To be brief and to the point: The discussions for governance change in the SEG have been going on for a couple of years. The first recommendation was to discard the participation of Associated Societies in the governance of the SEG, that is do away with the Council, which has been in place for 63 years. This was accompanied by the recommendation to abandon the right of review by the membership. The current published proposal doesn’t discard the Council but downgrades its role in the SEG to an advisory capacity. The impetus for this last move was the inconsistency of the Oklahoma Articles of Incorporation and our Constitution. The Articles did not mention the Council. The Constitution states that the Council is the ruling body of the SEG.

There are two sides in this discussion. We can leave the Articles of Incorporation alone and rewrite the Constitution and Bylaws or we can amend the Articles to conform to our 63-year-old Constitution and change very little.

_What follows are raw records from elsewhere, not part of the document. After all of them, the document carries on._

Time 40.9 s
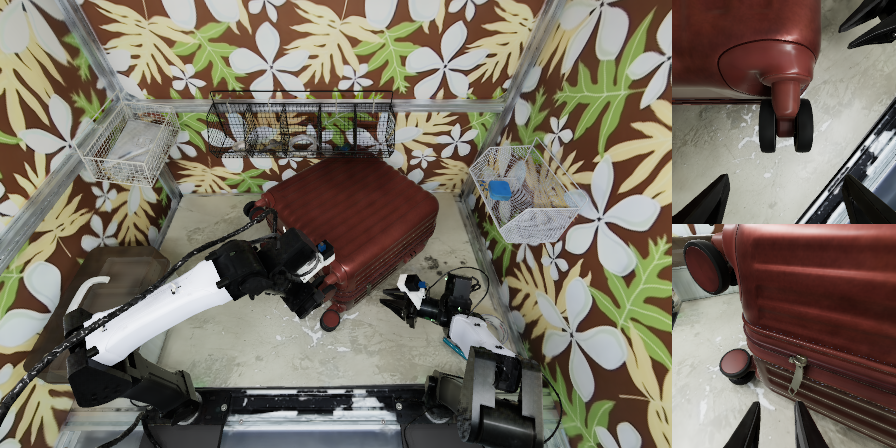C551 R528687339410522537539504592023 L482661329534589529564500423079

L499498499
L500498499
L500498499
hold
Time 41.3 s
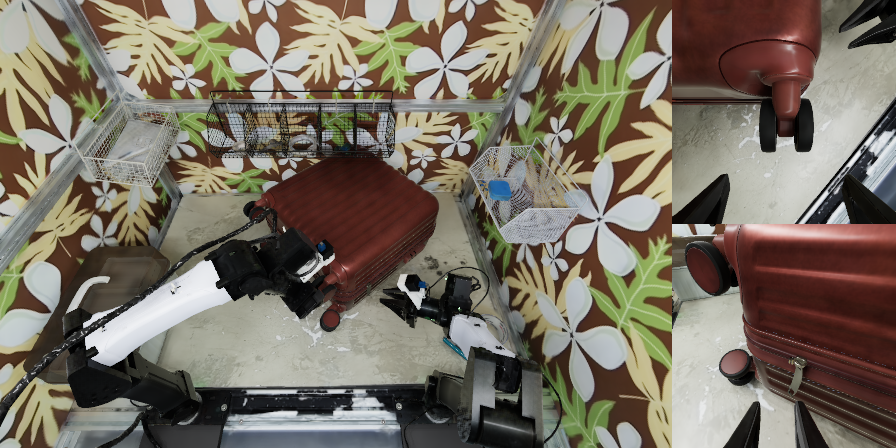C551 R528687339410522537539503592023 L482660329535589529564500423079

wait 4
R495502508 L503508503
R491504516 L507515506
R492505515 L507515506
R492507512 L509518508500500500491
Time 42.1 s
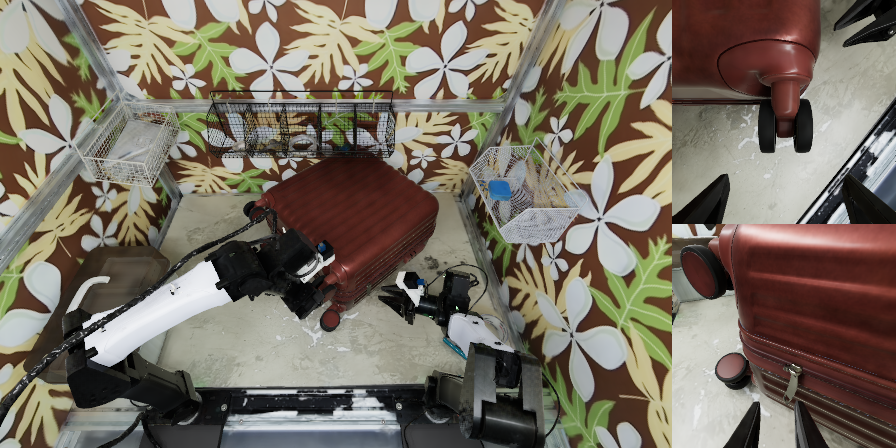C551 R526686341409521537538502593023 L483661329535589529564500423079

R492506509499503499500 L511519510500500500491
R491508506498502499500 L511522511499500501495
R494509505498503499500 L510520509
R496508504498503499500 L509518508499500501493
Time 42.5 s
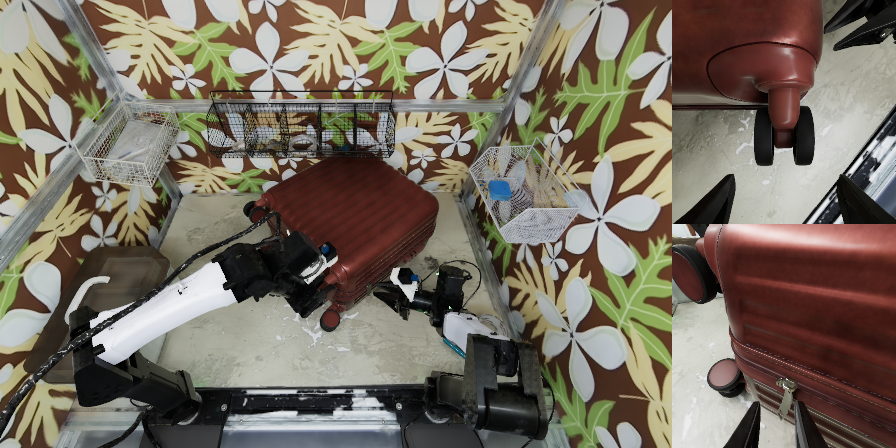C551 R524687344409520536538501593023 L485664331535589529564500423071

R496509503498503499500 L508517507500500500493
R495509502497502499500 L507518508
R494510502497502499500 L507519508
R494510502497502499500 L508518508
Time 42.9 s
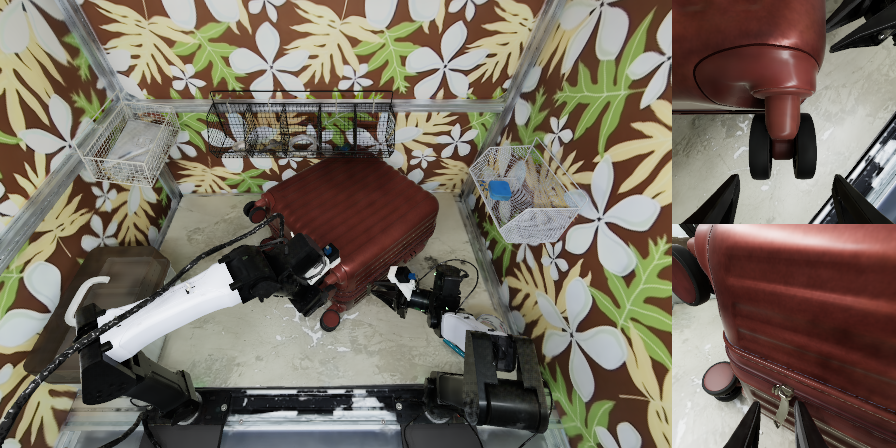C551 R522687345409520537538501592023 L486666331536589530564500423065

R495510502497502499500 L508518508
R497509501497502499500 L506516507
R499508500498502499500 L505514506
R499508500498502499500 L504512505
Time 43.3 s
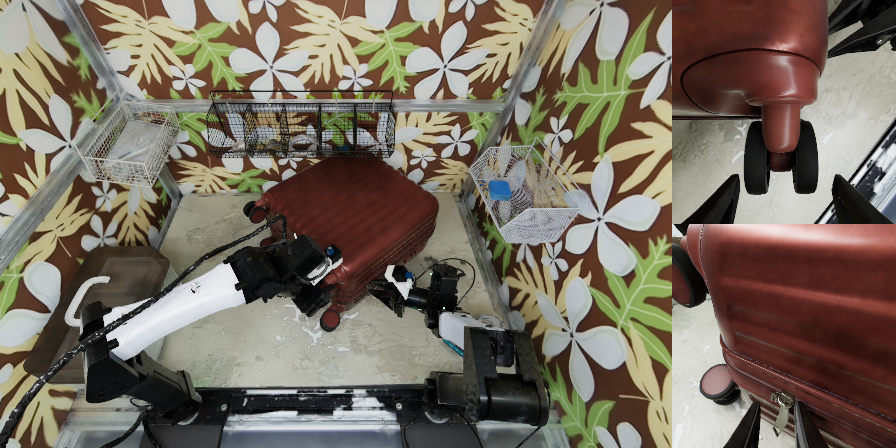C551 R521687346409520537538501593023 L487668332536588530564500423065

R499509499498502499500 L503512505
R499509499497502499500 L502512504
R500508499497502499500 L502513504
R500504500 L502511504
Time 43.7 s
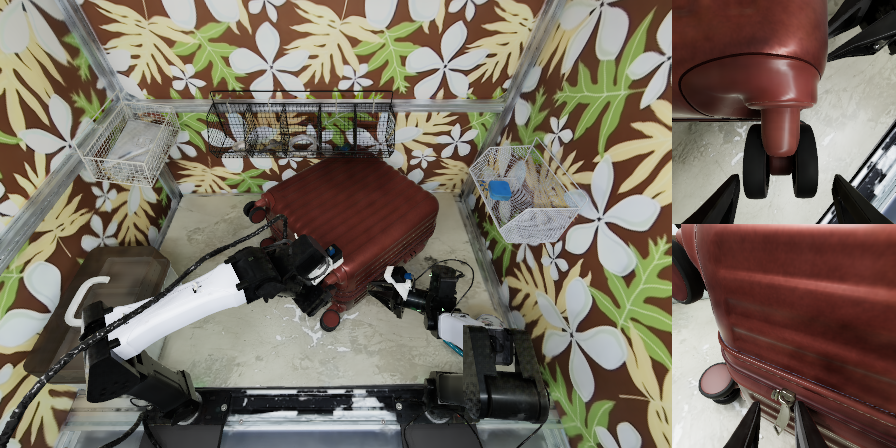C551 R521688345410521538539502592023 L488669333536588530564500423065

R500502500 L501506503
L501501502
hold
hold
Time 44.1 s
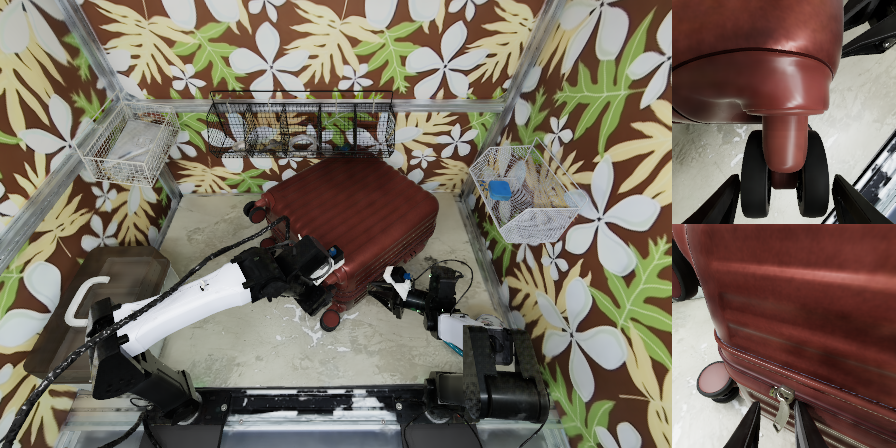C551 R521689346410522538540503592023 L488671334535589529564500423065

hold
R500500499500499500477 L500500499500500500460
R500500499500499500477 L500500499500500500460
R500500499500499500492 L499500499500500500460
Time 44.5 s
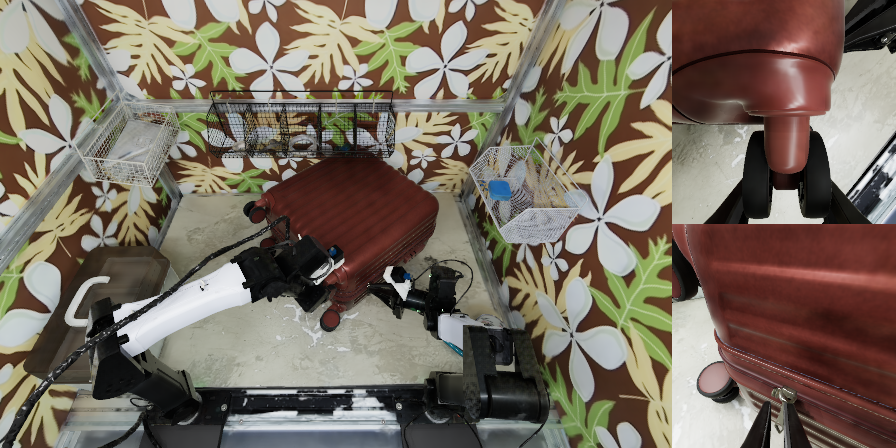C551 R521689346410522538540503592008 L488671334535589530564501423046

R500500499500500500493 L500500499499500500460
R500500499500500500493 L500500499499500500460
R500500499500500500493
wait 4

It’s as simple as that. We can talk about best practices and theoretical management structure or “an increased number of US scandals …” such as Enron and the American Red Cross(!!) but the decision is whether we keep the Council that is made up of Associated Societies and Districts from all over the world or we turn our governance over to a Board of Directors without the leavening effect of the Council.

You decide. Let your Council Representatives know what you think. The leadership of the Geophysical Society of Houston is for staying with our active participation in the governance of the SEG through the current Council structure.